One of the most gifted and celebrated musicians of his generation, Vijay Iyer, a born New Yorker of Asian descent, an Indian-American, is a composer, musician, scholar, and communicator who has explored different musical sources—classical, popular, and folk—and varied subjects, including war.  Vijay Iyer has worked with Steve Coleman, Karsh Kale, Butch Morris, Amina Claudine Myers, Robert Pinsky, Charles Simic, and Talvin Singh, among other artists.  Some of Vijay Iyer’s recent works are the music albums Mutations (2014) and Break Stuff (2015) and the film Radhe Radhe: Rites of Holi (2014), a cinematic collaboration with filmmaker Prashant Bhargava; and they cannot help but enlarge the esteem in which Iyer is held.

Mutations, produced by Manfred Eicher, is a documentation of the work Vijay Iyer has done for and with chamber music ensembles, and features a composition, a suite for string quartet and piano with electronics, full of changes, with aspects of both classical composition and improvisation: the center of the recording is “Mutations I—X,” but the album contains as well “Spellbound and Sacrosanct, Cowrie Shells and the Shimmering Sea” and “Vuln, Part 2” and “When We’re Gone.”  Iyer works with Miranda Cuckson, Michi Wiancko, Kivie Cahn-Lipman, and Kyle Armbrust on Mutations, musicians very familiar with modern composed music.  “Spellbound and Sacrosanct” is delicate and rich, with the improvisational freshness of jazz and the firm form of classical music—followed by “Vuln, Part 2.”  “Mutations” sounds modern, even futuristic, but resorts to something else, something deeper and older; and towards the end a sharpness enters the music, something piercing and disruptive (the kind of thing perceived as modern though it may be a break in time and thought).  “When We’re Gone” is a short quiet delicate piece.  Break Stuff, featuring Iyer with double bassist Stephan Crump and drummer Marcus Gilmore, was actually inspired by those moments when movements and sound know intermission, pause, and it reimagines—or reconstructs—other works that Iyer has done, including collaborations with or informed by artists such as Teju Cole, John Coltrane, Robert Hood, and Billy Strayhorn.  Break Stuff has elegance and energy; and it is full of small expanses of sound—abstract, beautiful, effervescent.  The songs have titles such as “Starlings” and “Taking Flight” and “Mystery Woman” and “Geese” and “Wrens.”  There are compositions by Thelonious Monk (“Work”), Billy Strayhorn (“Blood Count”) and John Coltrane (“Countdown”).  Vijay Iyer’s mastery is both embarrassment and encouragement for the rest of us—may we be as well chasers of excellence.

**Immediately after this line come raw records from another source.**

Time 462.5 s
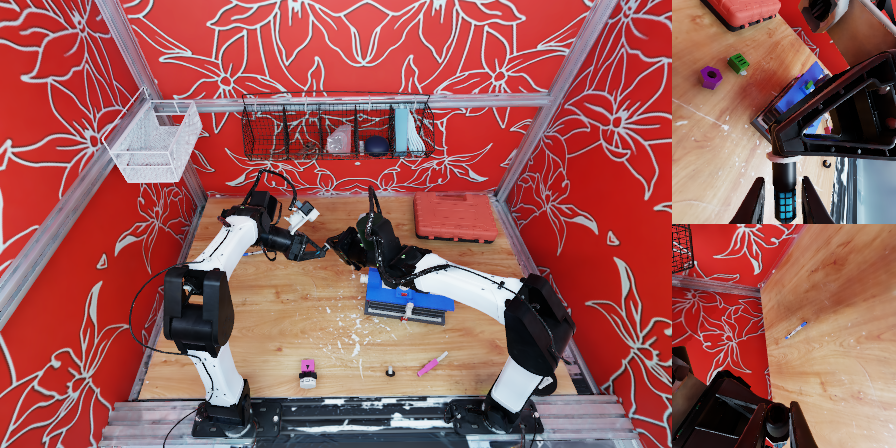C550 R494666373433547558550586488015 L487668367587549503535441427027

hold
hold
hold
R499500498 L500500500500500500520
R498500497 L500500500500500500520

Radhe Radhe: Rites of Holi, a film in two parts (“Adoration” and “Transcendence”), filmed mostly in Mathura in north India, is in commemoration of an eight-day Indian celebration of spring and of love (specifically the love between the god Krishna and the woman Radha, played in the film by Anna George)—a celebration of freedom, love, pleasure, and seasonal change called Holi.  “Adoration” is about the preparation for and celebration of the festival; and “Transcendence” gives more attention to the relationship between the god Krishna and his earthly lover Radha, although it too shows aspects of the communal celebration.  Radhe Radhe: Rites of Holi is a multimedia work with filmmaker Prashant Bhargava, a graffiti artist, computer science maven, and theater director, whose short film on immigration, Sangam, appeared in 2004 and whose feature film The Kite, organized around an Indian kite festival, appeared in 2012.  In the film Radhe Radhe: Rites of Holi, for “Adoration” we see landscapes in the early morning hours and how people begin their day—with bathing and food preparation and the gathering of flowers.  The procession of people through the streets seems joyous at first.  There is flirting and taunting between men and women.  Dancing.  Colors—dry powders and wet liquids—are thrown on those who parade and there seems both joy and aggression in how this is done.  The mood is sensual and spiritual—ecstatic, but not usually sexual (some of the gestures among some participants is sexual).  In “Transcendence” the woman Radha and the blue-skinned god Krishna caress each other in joy and pleasure; and we see also late night communal gatherings, ritual ceremonies—women in a circle beat sticks at a small round thing that a man holds above his head as he stoops, and, elsewhere, there is a large fire burning.  Vijay Iyer was inspired by the Indian festival images of Prashant Bhargava in Radhe Radhe: Rites of Holi, incorporating the country’s rhythms in his musical score.  The music, performed by the International Contemporary Ensemble, has diverse aspects—natural sounds, native Indian music, composed work, and jazz.  The film, commissioned by Carolina Performing Arts, premiered at the University of North Carolina in Chapel Hill, and has screened in Los Angeles, Nashville, New York, and Washington, the District of Columbia.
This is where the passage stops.